The statutory provision in question, which now appears as 5 U.S.C. § 5595 (1982), has been in effect since 1967. It delineates when a federal employee is entitled to receive severance pay upon separation from the service. Subsection (a)(2)(B)(iv) precludes a federal employee from receiving severance pay upon separation from the service if such employee “at the time of separation from the service, has fulfilled the requirements for immediate annuity under * * * a statute or system.”

In his complaint, the plaintiff does not contest the determination made by the Comptroller General that, as a temporary employee of Congress, the plaintiff had fulfilled the requirements for an immediate annuity upon his separation from the federal service on January 31, 1979.

The plaintiff’s argument that the phrase “at the time of separation from the service,” as used in 5 U.S.C. § 5595(a)(2)(B)(iv), refers to his separation from the service in 1969, at which time he had not fulfilled the requirements for a civil service annuity, must be rejected as inconsistent with the purpose of the severance pay legislation.

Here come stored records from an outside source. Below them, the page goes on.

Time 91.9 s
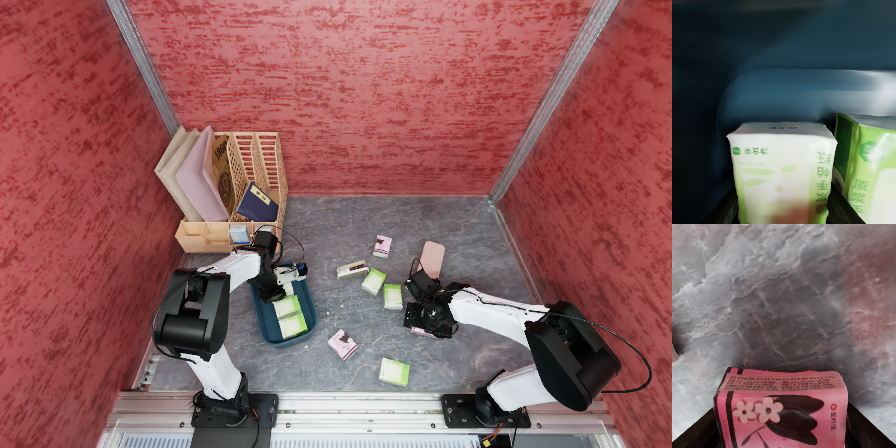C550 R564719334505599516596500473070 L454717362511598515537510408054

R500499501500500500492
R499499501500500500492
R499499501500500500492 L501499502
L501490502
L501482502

Our predecessor, the United States Court of Claims, had occasion to consider the purpose of the severance pay legislation in the case of Akins v. United States, 194 Ct.Cl. 477, 439 F.2d 175 (1971). In that case, the court said (194 Ct.Cl. at 484, 439 F.2d at 178) that the legislative history of the legislation “indicates that the express purpose of the severance pay provisions * * * was to afford monetary relief to Federal employees who, after long years of faithful public service, ‘find themselves out in the cold without work and without retirement’ [quoting from 111 Cong.Rec. 25677 (1965)].”

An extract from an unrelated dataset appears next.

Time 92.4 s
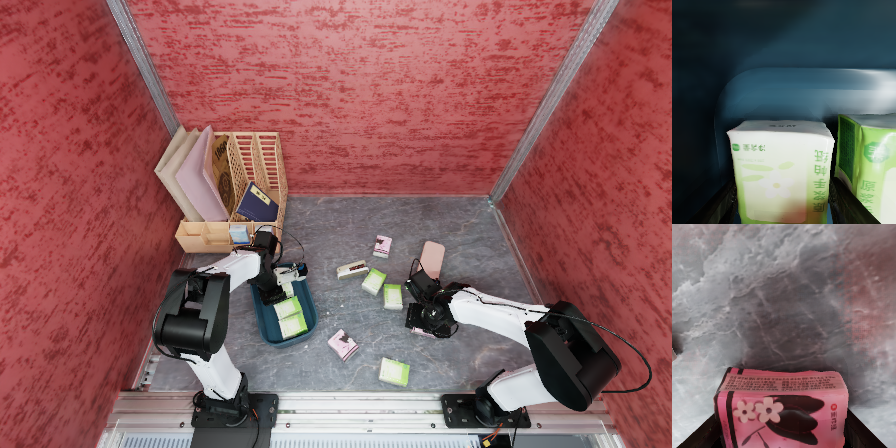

In the plaintiff’s case, he was not actually “severed” from the federal service until January 31, 1979. It is true that he was RIF’d by the Air Force at the close of August 31, 1969, but the following day, September 1, 1969, he went on the payroll of the House of Representatives, and he was thereafter employed continuously by the Congress until January 31, 1979. At that time, the plaintiff was eligible to retire on a civil service annuity; and, hence, he did not “find * * * [himself] out in the cold without work and without retirement.”

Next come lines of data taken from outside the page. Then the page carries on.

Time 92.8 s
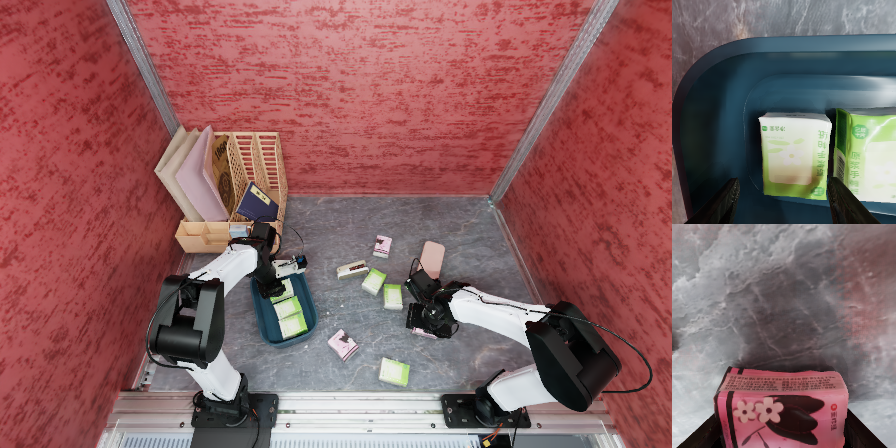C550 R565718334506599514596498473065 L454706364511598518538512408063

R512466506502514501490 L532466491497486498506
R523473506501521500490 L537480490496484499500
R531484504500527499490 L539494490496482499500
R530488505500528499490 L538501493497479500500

Therefore, in view of the plaintiff’s entitlement to federal retirement benefits upon his actual separation from the federal service on January 31, 1979, he was precluded by 5 U.S.C. § 5595(a)(2)(B)(iv) (1982) from also receiving severance pay, irrespective of whether the plaintiff and the Air Force official who issued the Standard Form 50 to the plaintiff did or did not have a “meeting of the minds” to the contrary.

As the Court of Claims once stated, “[u]nless a law has been repealed or declared unconstitutional by the courts, it is a part of the supreme law of the land and no officer or agent can by his actions or conduct waive its provisions or nullify its enforcement.” Montilla v. United States, 198 Ct.Cl. 48, 64, 457 F.2d 978, 987 (1972).

Accordingly, any purported implied-in-fact contract which the plaintiff and the *199Air Force official who issued the Standard Form 50 to the plaintiff on August 26, 1969, may have intended to enter into would be invalid and unenforceable.

Conclusion

For the reasons previously stated, the court concludes, upon the basis of the materials submitted by the parties, that there is no genuine issue as to any material fact necessary for the disposition of the case, that the plaintiff is not entitled to recover, and that the defendant is entitled to a judgment as a matter of law.

The defendant’s motion for summary judgment is therefore granted.

The clerk will enter judgment dismissing the complaint.

IT IS SO ORDERED.'

. Although the plaintiffs name is spelled "Campell" in the complaint, copies of official documents attached to the complaint disclose that "Campbell” is the correct spelling of the plaintiff’s name.